📄 mvm_lddw.asm
字号:
*===============================================================================
*
* TEXAS INSTRUMENTS, INC.
*
* MATRIX VECTOR MULTIPLY (floating point, LDDW version)
*
* Revision Date: 01/05/2000
*
* USAGE This routine is C Callable and can be called as:
*
* mvmult(a, b, c, rows, columns);
*
* If the routine is not to be used as a C callable function,
* then you need to initialize values for all of the parameters
* passed to the function since these are assumed to be in
* registers as defined by the calling convention of the
* compiler, (refer to the TMS320C6x Optimizing C Compiler
* User's Guide).
*
* C CODE
* This is the C equivalent for the assembly code. Note that
* the assembly code is hand optimized and restrictions may
* apply.
*
* void mvmult(float a[], float b[], float c[], short rows, short columns)
* {
* short i,j;
* int cntr=0;
* float temp;
*
* for (i=0; i<rows; i++) {
* for (j=0; j<columns; j++) {
* temp += a[cntr] * b[j] ;
* cntr = cntr + 2;
* }
* c[i] = temp;
* temp = 0;
* }
* }
*
* DESCRIPTION
*
* This routine calculates the product of a matrix vector multiplication
* A[][] * B[] = C[]
*
* A has dimensions m by n (rows by colums)
* B has dimensions n by 1
* C has dimensions m by 1
*
* TECHNIQUES
*
* 1. The inner loop is unrolled 10 times and software pipelined.

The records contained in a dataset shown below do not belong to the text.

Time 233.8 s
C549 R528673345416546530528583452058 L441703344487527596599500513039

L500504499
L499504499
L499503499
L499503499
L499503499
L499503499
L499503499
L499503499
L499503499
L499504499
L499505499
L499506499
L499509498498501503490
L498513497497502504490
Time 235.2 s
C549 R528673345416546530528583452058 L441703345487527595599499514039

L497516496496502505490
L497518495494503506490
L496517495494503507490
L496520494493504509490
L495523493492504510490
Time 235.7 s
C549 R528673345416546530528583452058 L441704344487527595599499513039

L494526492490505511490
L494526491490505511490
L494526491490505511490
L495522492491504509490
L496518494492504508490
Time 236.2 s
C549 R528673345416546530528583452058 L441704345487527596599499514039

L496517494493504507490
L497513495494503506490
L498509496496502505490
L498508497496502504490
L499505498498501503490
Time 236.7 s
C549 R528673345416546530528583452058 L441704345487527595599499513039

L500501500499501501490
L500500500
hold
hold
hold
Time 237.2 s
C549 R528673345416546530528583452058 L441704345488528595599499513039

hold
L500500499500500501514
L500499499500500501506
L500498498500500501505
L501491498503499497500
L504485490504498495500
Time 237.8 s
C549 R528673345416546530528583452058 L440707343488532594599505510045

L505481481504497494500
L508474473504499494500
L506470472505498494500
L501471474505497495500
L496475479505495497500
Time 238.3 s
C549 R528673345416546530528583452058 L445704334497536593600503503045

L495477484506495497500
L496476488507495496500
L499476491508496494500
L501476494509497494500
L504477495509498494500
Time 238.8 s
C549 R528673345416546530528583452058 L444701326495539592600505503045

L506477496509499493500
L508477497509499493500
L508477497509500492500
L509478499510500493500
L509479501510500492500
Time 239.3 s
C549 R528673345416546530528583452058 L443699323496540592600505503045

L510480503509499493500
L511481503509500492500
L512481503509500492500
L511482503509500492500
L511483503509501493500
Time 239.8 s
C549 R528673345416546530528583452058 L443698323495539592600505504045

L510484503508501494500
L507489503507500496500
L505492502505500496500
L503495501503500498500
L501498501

* 2. The first LDDW pair of each outer loop cycle after the first outer
* loop cycle occurs in the outer loop after the kernel.
* This saves one loop per cycle plus the NOP's replaced.
* 3. The reseting of the inner counter has been moved from the top of the
* outer loop to the bottom of the outer loop. This saves one cycle
* per outer loop iteration as an MV command replaces a NOP during
* the adding of the running sum. For the first cycle the inner loop
* counter is set outside both loop (in parallel with the outer loop
* counter setting).
* 4. The Epilog is removed and extraneous loads are performed. This reduces
* the code size. To compensate, the aptr is reset to the correct
* position (subtract 72) before continuing to the next iteration.
*
* ASSUMPTIONS
*
* 1. Little Endian is assumed for LDDW instruction.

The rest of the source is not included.